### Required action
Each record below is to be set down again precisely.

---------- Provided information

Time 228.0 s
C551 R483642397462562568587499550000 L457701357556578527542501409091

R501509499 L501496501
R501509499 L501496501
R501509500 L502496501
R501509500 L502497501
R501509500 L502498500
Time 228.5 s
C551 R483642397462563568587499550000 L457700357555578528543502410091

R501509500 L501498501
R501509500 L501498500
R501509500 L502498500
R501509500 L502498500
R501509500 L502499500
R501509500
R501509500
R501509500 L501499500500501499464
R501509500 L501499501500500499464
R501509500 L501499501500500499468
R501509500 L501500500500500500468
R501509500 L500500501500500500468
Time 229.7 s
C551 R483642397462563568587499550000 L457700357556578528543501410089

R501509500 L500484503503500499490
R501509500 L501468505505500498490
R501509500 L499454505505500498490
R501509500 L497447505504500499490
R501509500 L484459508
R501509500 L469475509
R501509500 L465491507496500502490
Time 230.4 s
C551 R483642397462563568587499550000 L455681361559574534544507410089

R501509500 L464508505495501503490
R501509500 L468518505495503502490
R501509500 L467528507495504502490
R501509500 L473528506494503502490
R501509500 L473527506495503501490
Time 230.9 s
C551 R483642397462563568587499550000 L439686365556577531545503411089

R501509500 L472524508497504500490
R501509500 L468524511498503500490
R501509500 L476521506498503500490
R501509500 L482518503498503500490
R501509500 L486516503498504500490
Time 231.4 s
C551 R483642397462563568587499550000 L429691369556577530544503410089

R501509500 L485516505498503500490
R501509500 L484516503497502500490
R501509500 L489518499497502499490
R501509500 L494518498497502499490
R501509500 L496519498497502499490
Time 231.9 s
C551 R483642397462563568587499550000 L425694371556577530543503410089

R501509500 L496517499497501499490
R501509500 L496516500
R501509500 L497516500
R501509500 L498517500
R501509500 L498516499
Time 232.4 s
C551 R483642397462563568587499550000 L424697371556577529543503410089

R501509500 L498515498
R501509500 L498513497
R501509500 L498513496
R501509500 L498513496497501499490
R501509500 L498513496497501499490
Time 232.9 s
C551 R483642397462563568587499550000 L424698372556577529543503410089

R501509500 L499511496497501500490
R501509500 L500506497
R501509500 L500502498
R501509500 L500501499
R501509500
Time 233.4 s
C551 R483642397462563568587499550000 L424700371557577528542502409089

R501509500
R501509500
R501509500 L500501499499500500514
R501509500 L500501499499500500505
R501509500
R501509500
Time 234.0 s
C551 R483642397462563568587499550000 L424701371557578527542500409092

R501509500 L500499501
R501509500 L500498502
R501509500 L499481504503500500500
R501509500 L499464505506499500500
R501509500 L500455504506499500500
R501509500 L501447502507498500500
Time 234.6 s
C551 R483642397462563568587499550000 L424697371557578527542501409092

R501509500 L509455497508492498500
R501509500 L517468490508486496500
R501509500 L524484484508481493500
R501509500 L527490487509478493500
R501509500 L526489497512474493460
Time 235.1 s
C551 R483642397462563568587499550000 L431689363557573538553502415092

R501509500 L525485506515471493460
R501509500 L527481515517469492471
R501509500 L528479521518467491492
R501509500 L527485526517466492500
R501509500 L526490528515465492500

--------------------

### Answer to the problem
Time 228.0 s
C551 R483642397462562568587499550000 L457701357556578527542501409091

R501509499 L501496501
R501509499 L501496501
R501509500 L502496501
R501509500 L502497501
R501509500 L502498500
Time 228.5 s
C551 R483642397462563568587499550000 L457700357555578528543502410091

R501509500 L501498501
R501509500 L501498500
R501509500 L502498500
R501509500 L502498500
R501509500 L502499500
R501509500
R501509500
R501509500 L501499500500501499464
R501509500 L501499501500500499464
R501509500 L501499501500500499468
R501509500 L501500500500500500468
R501509500 L500500501500500500468
Time 229.7 s
C551 R483642397462563568587499550000 L457700357556578528543501410089

R501509500 L500484503503500499490
R501509500 L501468505505500498490
R501509500 L499454505505500498490
R501509500 L497447505504500499490
R501509500 L484459508
R501509500 L469475509
R501509500 L465491507496500502490
Time 230.4 s
C551 R483642397462563568587499550000 L455681361559574534544507410089

R501509500 L464508505495501503490
R501509500 L468518505495503502490
R501509500 L467528507495504502490
R501509500 L473528506494503502490
R501509500 L473527506495503501490
Time 230.9 s
C551 R483642397462563568587499550000 L439686365556577531545503411089

R501509500 L472524508497504500490
R501509500 L468524511498503500490
R501509500 L476521506498503500490
R501509500 L482518503498503500490
R501509500 L486516503498504500490
Time 231.4 s
C551 R483642397462563568587499550000 L429691369556577530544503410089

R501509500 L485516505498503500490
R501509500 L484516503497502500490
R501509500 L489518499497502499490
R501509500 L494518498497502499490
R501509500 L496519498497502499490
Time 231.9 s
C551 R483642397462563568587499550000 L425694371556577530543503410089

R501509500 L496517499497501499490
R501509500 L496516500
R501509500 L497516500
R501509500 L498517500
R501509500 L498516499
Time 232.4 s
C551 R483642397462563568587499550000 L424697371556577529543503410089

R501509500 L498515498
R501509500 L498513497
R501509500 L498513496
R501509500 L498513496497501499490
R501509500 L498513496497501499490
Time 232.9 s
C551 R483642397462563568587499550000 L424698372556577529543503410089

R501509500 L499511496497501500490
R501509500 L500506497
R501509500 L500502498
R501509500 L500501499
R501509500
Time 233.4 s
C551 R483642397462563568587499550000 L424700371557577528542502409089

R501509500
R501509500
R501509500 L500501499499500500514
R501509500 L500501499499500500505
R501509500
R501509500
Time 234.0 s
C551 R483642397462563568587499550000 L424701371557578527542500409092

R501509500 L500499501
R501509500 L500498502
R501509500 L499481504503500500500
R501509500 L499464505506499500500
R501509500 L500455504506499500500
R501509500 L501447502507498500500
Time 234.6 s
C551 R483642397462563568587499550000 L424697371557578527542501409092

R501509500 L509455497508492498500
R501509500 L517468490508486496500
R501509500 L524484484508481493500
R501509500 L527490487509478493500
R501509500 L526489497512474493460
Time 235.1 s
C551 R483642397462563568587499550000 L431689363557573538553502415092

R501509500 L525485506515471493460
R501509500 L527481515517469492471
R501509500 L528479521518467491492
R501509500 L527485526517466492500
R501509500 L526490528515465492500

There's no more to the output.